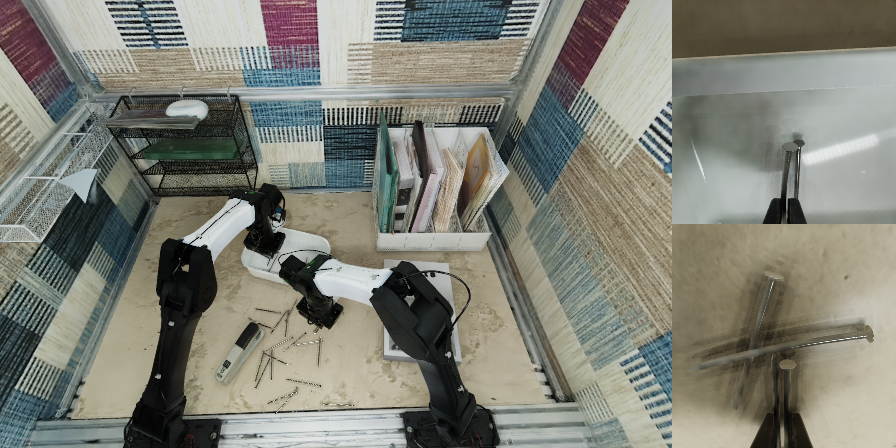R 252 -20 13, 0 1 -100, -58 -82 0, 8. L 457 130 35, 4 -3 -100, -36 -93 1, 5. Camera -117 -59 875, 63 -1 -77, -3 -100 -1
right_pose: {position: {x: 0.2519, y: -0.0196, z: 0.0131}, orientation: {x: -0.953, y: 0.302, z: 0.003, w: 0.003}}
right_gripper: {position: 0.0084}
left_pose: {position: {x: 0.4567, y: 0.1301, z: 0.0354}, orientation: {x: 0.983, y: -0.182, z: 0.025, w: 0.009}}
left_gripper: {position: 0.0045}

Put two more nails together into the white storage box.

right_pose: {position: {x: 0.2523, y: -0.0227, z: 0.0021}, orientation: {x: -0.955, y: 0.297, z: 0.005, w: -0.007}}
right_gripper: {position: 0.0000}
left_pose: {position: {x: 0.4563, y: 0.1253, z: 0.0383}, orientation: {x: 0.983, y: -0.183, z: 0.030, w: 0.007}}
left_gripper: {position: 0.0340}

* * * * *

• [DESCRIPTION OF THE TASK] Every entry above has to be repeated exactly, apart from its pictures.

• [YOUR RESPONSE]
R 252 -20 13, 0 1 -100, -58 -82 0, 8. L 457 130 35, 4 -3 -100, -36 -93 1, 5. Camera -117 -59 875, 63 -1 -77, -3 -100 -1
right_pose: {position: {x: 0.2519, y: -0.0196, z: 0.0131}, orientation: {x: -0.953, y: 0.302, z: 0.003, w: 0.003}}
right_gripper: {position: 0.0084}
left_pose: {position: {x: 0.4567, y: 0.1301, z: 0.0354}, orientation: {x: 0.983, y: -0.182, z: 0.025, w: 0.009}}
left_gripper: {position: 0.0045}

Put two more nails together into the white storage box.

right_pose: {position: {x: 0.2523, y: -0.0227, z: 0.0021}, orientation: {x: -0.955, y: 0.297, z: 0.005, w: -0.007}}
right_gripper: {position: 0.0000}
left_pose: {position: {x: 0.4563, y: 0.1253, z: 0.0383}, orientation: {x: 0.983, y: -0.183, z: 0.030, w: 0.007}}
left_gripper: {position: 0.0340}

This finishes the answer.